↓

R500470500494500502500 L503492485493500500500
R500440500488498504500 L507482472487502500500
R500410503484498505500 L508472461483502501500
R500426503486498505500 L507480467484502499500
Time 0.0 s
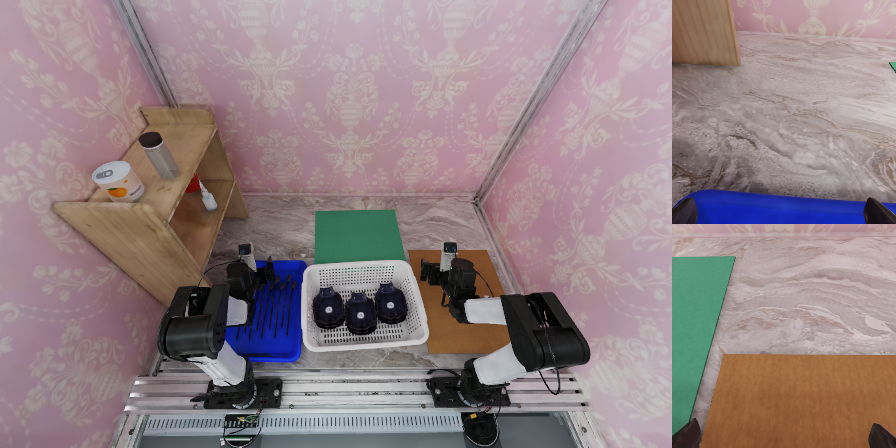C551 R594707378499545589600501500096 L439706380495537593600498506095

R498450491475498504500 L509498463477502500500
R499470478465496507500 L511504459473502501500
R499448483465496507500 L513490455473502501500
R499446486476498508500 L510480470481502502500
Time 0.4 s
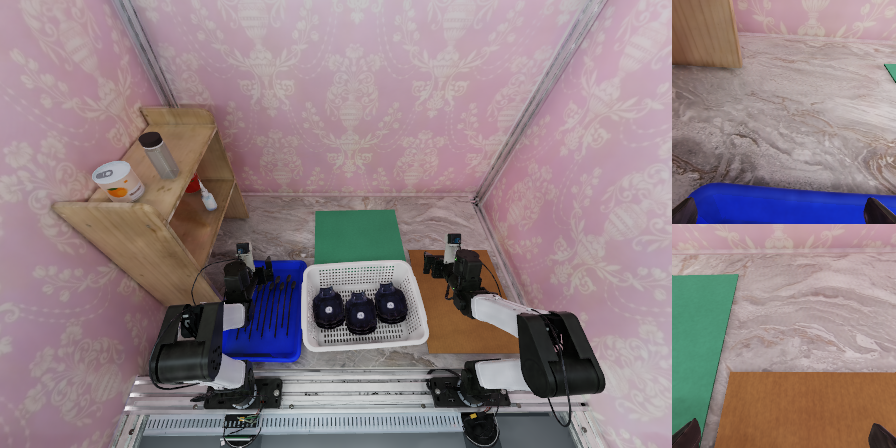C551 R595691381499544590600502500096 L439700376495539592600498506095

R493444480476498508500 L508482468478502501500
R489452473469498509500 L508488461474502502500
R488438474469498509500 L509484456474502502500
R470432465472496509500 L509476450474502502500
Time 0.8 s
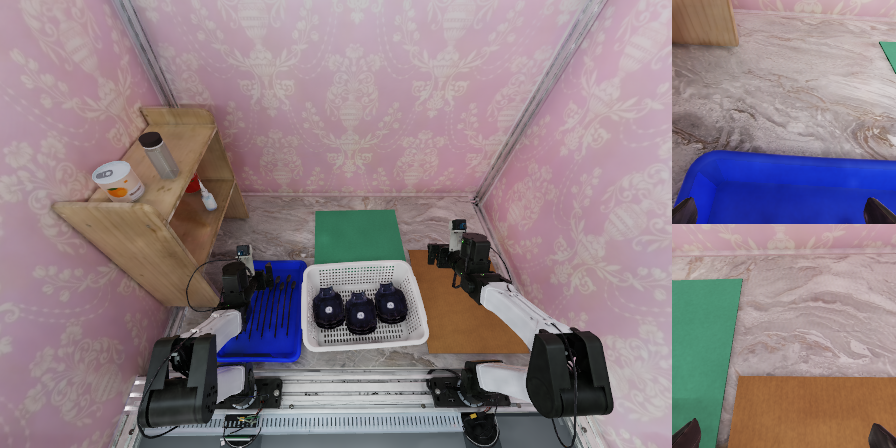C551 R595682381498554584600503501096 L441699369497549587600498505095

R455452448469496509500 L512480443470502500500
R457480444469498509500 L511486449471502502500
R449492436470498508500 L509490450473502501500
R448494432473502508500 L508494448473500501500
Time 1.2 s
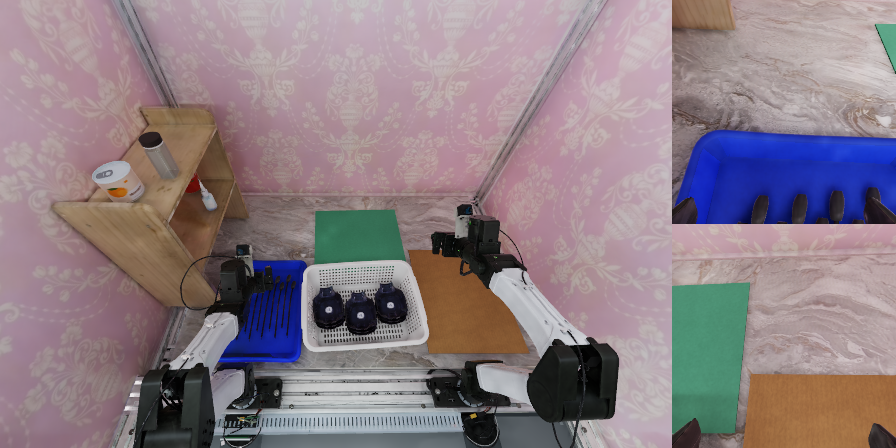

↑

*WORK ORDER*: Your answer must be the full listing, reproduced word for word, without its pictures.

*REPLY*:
R500470500494500502500 L503492485493500500500
R500440500488498504500 L507482472487502500500
R500410503484498505500 L508472461483502501500
R500426503486498505500 L507480467484502499500
Time 0.0 s
C551 R594707378499545589600501500096 L439706380495537593600498506095

R498450491475498504500 L509498463477502500500
R499470478465496507500 L511504459473502501500
R499448483465496507500 L513490455473502501500
R499446486476498508500 L510480470481502502500
Time 0.4 s
C551 R595691381499544590600502500096 L439700376495539592600498506095

R493444480476498508500 L508482468478502501500
R489452473469498509500 L508488461474502502500
R488438474469498509500 L509484456474502502500
R470432465472496509500 L509476450474502502500
Time 0.8 s
C551 R595682381498554584600503501096 L441699369497549587600498505095

R455452448469496509500 L512480443470502500500
R457480444469498509500 L511486449471502502500
R449492436470498508500 L509490450473502501500
R448494432473502508500 L508494448473500501500
Time 1.2 s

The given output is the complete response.